Metropolitan News-Enterprise

 

Thursday, December 27, 2001

 

Page 1

 

CJP Charges Fresno Judge With Questionable Financial Dealings

 

By KENNETH OFGANG, Staff Writer

 

A Fresno Superior Court judge has been charged with misconduct by the Commission on Judicial Performance in connection with his dealings with an investment promoter sentenced to federal prison, the commission said yesterday.

The charges against Judge James I. Aaron, 59, come more than a year after Kenneth L. Roper and two others were sentenced to federal prison by U.S. District Judge Oliver Wanger for masterminding what the judge called “a classic Ponzi scheme.” Wanger directed that transcripts of testimony regarding Aaron’s involvement be forwarded to the CJP.

Investors poured money into Westminster Financial Associates, saying they invested between $125,000 and $250,000 each for promised annual returns of up to 400 percent within 30 days. Aaron was not charged with a crime, but witnesses testified that he helped promote the scheme and received a $20,000 finder’s fee—which the commission says he kept.

Aaron cooperated with investigators, secretly recording his conversations with Roper.

Prestige of Office

In its notice of formal proceedings, made public yesterday, the commission said Aaron used the prestige of his office to promote Westminster despite knowing or having reason to know of the fraud. Among those solicited, the commission said, was David Mugridge, a Fresno lawyer who was appearing before Aaron on cases and was on the indigent criminal defense panel of the court.

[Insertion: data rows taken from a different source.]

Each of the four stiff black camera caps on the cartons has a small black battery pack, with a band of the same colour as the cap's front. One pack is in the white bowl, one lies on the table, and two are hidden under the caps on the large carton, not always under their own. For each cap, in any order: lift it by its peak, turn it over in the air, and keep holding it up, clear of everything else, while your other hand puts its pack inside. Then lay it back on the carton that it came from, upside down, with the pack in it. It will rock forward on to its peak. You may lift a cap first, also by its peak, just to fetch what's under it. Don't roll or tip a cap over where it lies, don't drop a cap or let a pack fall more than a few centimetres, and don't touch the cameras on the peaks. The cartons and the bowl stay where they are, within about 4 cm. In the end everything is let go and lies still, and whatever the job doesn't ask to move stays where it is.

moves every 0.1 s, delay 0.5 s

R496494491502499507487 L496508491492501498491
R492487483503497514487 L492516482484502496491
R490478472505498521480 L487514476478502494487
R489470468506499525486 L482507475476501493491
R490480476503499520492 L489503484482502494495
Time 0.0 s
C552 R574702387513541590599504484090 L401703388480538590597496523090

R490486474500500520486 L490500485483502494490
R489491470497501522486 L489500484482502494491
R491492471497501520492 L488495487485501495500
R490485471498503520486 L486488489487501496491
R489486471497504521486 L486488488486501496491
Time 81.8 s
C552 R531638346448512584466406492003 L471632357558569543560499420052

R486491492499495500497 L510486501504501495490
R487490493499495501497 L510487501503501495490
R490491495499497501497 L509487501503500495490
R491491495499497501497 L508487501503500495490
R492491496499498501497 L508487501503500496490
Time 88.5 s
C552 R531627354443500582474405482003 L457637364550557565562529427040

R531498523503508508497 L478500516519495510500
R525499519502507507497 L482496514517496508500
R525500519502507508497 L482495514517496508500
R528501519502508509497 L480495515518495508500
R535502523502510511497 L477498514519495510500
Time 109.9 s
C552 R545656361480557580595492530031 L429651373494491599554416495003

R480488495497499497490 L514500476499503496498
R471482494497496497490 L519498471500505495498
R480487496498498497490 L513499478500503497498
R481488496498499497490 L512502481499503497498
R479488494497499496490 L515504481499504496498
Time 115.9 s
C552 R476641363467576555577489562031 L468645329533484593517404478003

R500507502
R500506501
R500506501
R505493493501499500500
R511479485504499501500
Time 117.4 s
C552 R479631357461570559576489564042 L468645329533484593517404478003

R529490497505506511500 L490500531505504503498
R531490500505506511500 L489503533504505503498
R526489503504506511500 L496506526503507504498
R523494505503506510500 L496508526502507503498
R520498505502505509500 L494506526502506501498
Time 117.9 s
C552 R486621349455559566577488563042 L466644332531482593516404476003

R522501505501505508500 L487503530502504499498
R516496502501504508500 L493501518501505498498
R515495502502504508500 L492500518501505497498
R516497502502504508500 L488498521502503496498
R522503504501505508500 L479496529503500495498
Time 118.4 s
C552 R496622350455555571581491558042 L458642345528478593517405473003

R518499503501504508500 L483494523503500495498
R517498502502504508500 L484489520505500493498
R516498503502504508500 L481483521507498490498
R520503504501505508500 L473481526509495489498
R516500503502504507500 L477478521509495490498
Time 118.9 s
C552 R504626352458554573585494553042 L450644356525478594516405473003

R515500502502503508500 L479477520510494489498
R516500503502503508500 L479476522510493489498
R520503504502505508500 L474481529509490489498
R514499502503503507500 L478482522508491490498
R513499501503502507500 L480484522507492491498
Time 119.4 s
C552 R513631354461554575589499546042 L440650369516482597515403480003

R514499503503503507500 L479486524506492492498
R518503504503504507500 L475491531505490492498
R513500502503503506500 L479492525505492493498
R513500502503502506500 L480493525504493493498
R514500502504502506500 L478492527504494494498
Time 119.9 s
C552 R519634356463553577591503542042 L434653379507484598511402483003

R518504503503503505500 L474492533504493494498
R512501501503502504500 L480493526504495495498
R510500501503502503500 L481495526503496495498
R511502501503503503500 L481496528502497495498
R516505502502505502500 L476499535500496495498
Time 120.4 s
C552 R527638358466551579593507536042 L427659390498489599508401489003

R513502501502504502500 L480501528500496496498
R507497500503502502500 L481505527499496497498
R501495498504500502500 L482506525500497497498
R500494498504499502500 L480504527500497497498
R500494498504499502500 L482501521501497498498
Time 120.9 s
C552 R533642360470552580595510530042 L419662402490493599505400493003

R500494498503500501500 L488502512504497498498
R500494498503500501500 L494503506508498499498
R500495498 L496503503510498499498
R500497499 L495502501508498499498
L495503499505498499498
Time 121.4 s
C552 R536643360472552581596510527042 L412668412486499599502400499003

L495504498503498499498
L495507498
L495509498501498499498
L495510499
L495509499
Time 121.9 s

Aaron should have disclosed that he solicited funds from Mugridge, or recused himself from the lawyer’s cases, the CJP said. The commission also accused Aaron of improperly asking Mugridge for a personal loan.

Once Mugridge began to suspect that the investment wasn’t legitimate, the commission alleged, Aaron falsely told him that the “Feds” were going to allow Westminster to “roll-over one time,” allowing Mugridge and other local investors to realize a profit. Aaron’s purpose, the commission said, was “to obstruct or delay the federal investigation.”

False Representations

Aaron similarly used false representations to discourage another investor from complaining to the authorities, the commission said, and spent so much time on the phone with Roper and his associates during work hours that it interfered with court business.

The judge’s attorney, Jerome Sapiro Jr. of San Francisco, said his client was a victim, not a promoter, and “made the mistake” of involving himself in order to help the investors, who included members of his church.

“The people made their own decisions” to invest, Sapiro said.

The attorney also accused Mugridge, who acted as attorney for the Fresno investors, of having exaggerated Aaron’s role. The judge “absolutely denies soliciting any loans” from Mugridge, Sapiro said.

The CJP also accused Aaron of having “consistently avoided” his financial obligations. The judge bounced checks, failed to pay personal property taxes on his boat and airplane, defaulted on a note secured by a second deed of trust just a month after he borrowed the money, and borrowed more than $30,000 from a local businessman without disclosing that he was in default on several loans and without paying any of it back despite promising to do so, the commission alleged.

He also bought a piano on credit, rescinded the purchase within 48 hours, but didn’t return the piano and didn’t pay the balance due until the day before a scheduled trial on the seller’s lawsuit, the commission said.

The commission also included in its notice one charge of non-financial-related misconduct. It claimed that on numerous occasions, while presiding over a drug court,  the judge remanded defendants to custody because he concluded, after a “smell test” of the person’s hair or an examination of the person’s eyes, that they were using drugs.

Aaron would then have the defendant handcuffed and held for a day or so before being released without formal booking or arrest, the CJP said.

Aaron is presently scheduled to leave the bench in January 2003, since he did not file for election to a fifth term on the bench. Sapiro said the judge’s decision not to run was based partly on the fact that he will have qualified for a maximum pension and partially on the negative media coverage surrounding Roper’s trial last year.

Aaron was elected to the Kingsburg-Riverdale Justice Court in 1978, just three years after going to work for the District Attorney’s Office.

 The jurist, who worked in business for a number of years before going into law practice, is a graduate of San Joaquin College of Law in Fresno. He became a municipal court judge when the justice courts in Fresno County were consolidated in 1994 and became a Fresno Superior Court judge when the county’s trial courts unified in 1998.